Tout ce qui précède suffit à soutenir l'affirmation de Wee selon laquelle l'exécution du pilote assurait sa victoire et excluait toute possibilité de fixation des prix.

  1. Nous avons donc vu que les arguments de Wei et Oshri selon lesquels dans l'acte d'accusation en question – dans le cas de VMware  Lab – la demande de devis était une concurrence prima facie dans laquelle la sélection finale de Wei était déterminée à l'avance et même avant la demande d'acquisition dans la demande de devis, qui n'a été faite qu'à titre de couverture.
  2. Dans ce contexte, nous souhaitons faire un commentaire général qui va à la source des disputes de Wei et Oshri sur la compétition pour les apparences.
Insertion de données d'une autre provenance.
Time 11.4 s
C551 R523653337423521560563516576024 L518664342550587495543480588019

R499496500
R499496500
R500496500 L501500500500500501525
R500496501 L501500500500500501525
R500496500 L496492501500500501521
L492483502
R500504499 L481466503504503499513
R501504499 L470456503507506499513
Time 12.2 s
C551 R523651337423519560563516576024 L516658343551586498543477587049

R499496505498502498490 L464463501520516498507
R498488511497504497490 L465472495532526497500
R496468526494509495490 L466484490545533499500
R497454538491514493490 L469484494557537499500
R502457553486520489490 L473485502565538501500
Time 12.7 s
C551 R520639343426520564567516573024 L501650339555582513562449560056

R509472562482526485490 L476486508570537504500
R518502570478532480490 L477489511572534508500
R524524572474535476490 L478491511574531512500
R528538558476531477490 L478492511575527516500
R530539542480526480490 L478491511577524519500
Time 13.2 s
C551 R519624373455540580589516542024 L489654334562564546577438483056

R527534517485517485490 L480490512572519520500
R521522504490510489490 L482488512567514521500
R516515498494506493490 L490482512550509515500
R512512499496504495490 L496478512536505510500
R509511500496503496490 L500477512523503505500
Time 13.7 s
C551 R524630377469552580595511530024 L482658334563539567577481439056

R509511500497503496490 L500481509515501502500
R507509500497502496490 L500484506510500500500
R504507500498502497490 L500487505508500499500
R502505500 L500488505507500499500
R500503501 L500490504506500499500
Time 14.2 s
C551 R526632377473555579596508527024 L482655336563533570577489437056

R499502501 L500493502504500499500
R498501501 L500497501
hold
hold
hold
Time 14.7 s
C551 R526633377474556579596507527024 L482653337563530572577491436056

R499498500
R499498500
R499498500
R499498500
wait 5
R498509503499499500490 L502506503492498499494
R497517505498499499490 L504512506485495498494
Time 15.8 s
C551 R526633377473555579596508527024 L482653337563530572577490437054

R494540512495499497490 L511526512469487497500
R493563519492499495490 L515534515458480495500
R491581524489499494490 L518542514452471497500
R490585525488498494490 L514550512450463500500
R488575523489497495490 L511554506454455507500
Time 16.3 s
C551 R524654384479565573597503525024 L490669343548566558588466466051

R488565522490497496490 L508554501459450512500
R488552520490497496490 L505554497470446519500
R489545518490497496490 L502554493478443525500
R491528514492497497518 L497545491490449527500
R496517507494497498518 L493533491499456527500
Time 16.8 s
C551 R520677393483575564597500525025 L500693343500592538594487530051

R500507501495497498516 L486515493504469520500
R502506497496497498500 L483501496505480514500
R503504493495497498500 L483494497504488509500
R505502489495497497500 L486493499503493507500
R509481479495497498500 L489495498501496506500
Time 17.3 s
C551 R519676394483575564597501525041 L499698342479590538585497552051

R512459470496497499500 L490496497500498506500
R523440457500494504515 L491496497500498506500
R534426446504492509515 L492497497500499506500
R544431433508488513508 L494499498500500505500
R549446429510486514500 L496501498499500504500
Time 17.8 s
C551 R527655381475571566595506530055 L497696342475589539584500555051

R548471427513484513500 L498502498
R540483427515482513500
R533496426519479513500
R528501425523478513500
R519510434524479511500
La compétition est le domaine de l'incertitude.  Les concurrents, même s'ils font des suppositions d'une nature ou d'une autre, y compris en ce qui concerne la préférence du client en premier lieu ou l'avantage, même clairement ou sans équivoque, d'un concurrent par rapport à un autre, ne savent pas à l'avance et avec certitude ce que la journée nous réserve.  La décision n'est pas entre leurs mains et est laissée à la partie autorisée du client.  Dans cette incertitude, les concurrents sont censés offrir la meilleure offre qui pèse tous les aspects.  La coordination des propositions – comme indiqué ci-dessus, se fait dans le dos du client et à son insu – privant l'enchérisseur des fruits possibles du processus concurrentiel.  La tentative de justifier ce comportement rétrospectivement au motif que l'un des concurrents avait un avantage absolu (dans l'accusation ici : Wei en raison de son expérience dans la technologie pertinente ou du pilote), que le gagnant était clair, ou que le projet souhaitait l'un des concurrents, ne peut justifier la coordination de propositions cachées au client ou sa qualification.